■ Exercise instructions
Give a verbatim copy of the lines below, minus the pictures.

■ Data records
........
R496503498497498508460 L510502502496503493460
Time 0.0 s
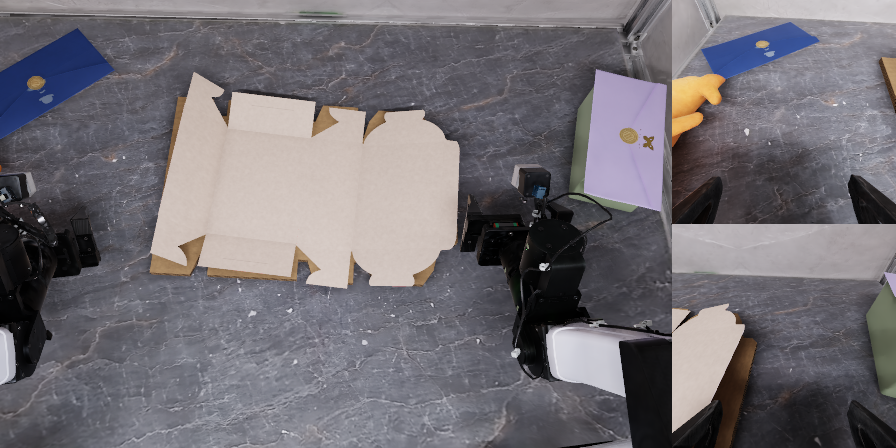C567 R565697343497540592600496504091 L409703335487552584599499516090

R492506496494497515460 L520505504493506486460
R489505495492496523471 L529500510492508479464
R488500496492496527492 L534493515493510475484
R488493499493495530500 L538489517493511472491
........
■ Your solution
R496503498497498508460 L510502502496503493460
Time 0.0 s
C567 R565697343497540592600496504091 L409703335487552584599499516090

R492506496494497515460 L520505504493506486460
R489505495492496523471 L529500510492508479464
R488500496492496527492 L534493515493510475484
R488493499493495530500 L538489517493511472491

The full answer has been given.